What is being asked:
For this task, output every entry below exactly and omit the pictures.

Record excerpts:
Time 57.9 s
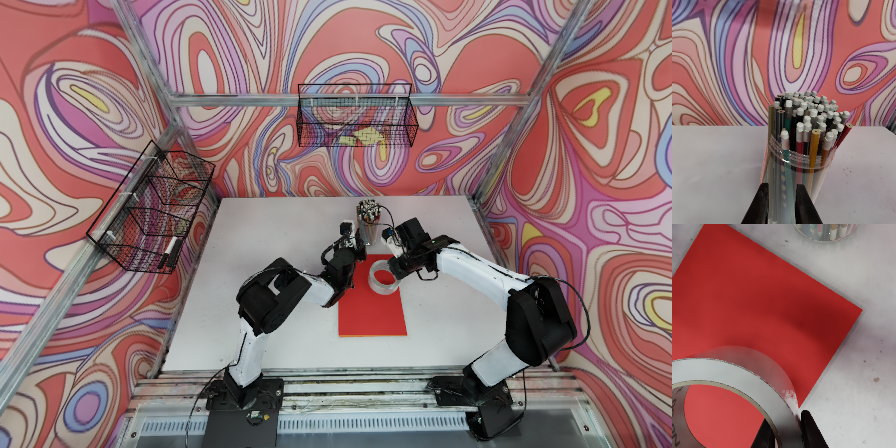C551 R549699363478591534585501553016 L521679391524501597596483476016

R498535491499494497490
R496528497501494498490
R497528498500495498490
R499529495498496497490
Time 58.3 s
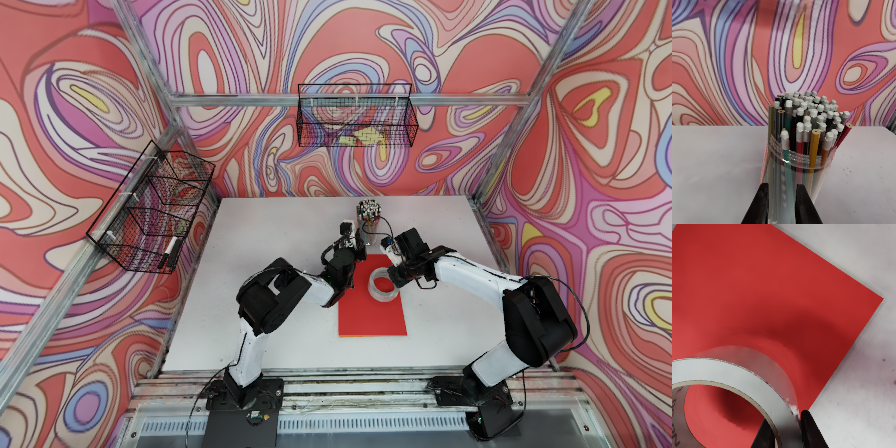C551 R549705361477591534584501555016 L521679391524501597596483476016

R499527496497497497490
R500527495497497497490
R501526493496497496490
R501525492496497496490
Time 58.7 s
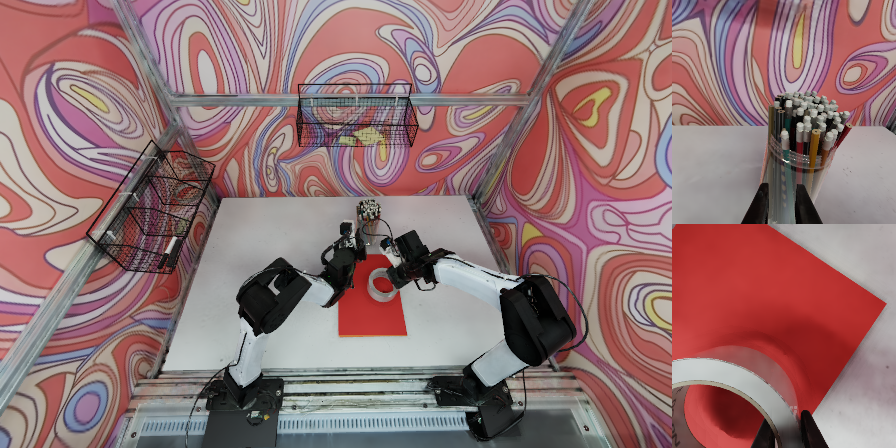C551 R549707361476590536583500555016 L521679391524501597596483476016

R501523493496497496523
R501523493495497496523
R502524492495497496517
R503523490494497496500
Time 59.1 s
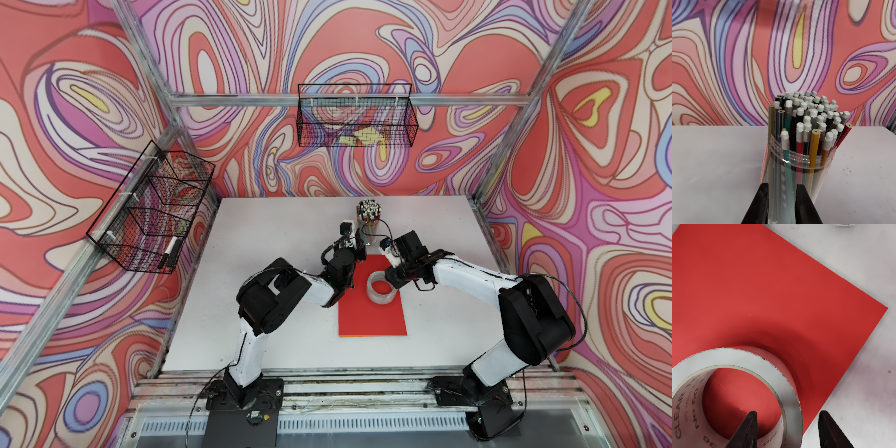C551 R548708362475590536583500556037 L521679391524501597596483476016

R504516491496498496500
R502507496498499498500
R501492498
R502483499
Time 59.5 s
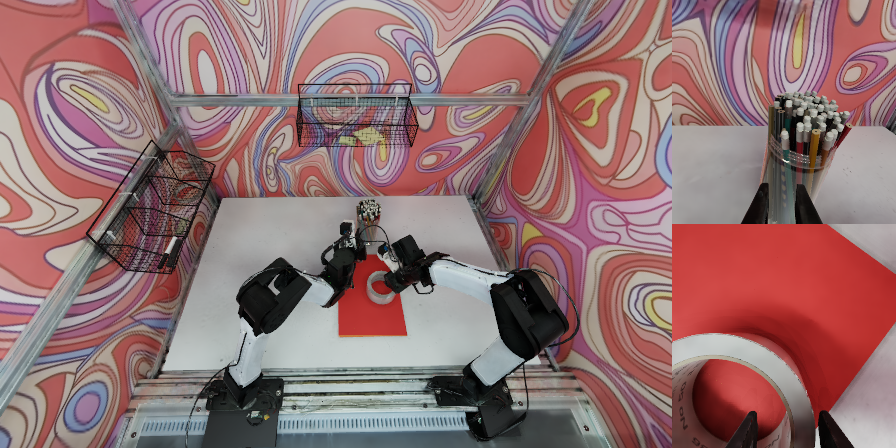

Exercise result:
Time 57.9 s
C551 R549699363478591534585501553016 L521679391524501597596483476016

R498535491499494497490
R496528497501494498490
R497528498500495498490
R499529495498496497490
Time 58.3 s
C551 R549705361477591534584501555016 L521679391524501597596483476016

R499527496497497497490
R500527495497497497490
R501526493496497496490
R501525492496497496490
Time 58.7 s
C551 R549707361476590536583500555016 L521679391524501597596483476016

R501523493496497496523
R501523493495497496523
R502524492495497496517
R503523490494497496500
Time 59.1 s
C551 R548708362475590536583500556037 L521679391524501597596483476016

R504516491496498496500
R502507496498499498500
R501492498
R502483499
Time 59.5 s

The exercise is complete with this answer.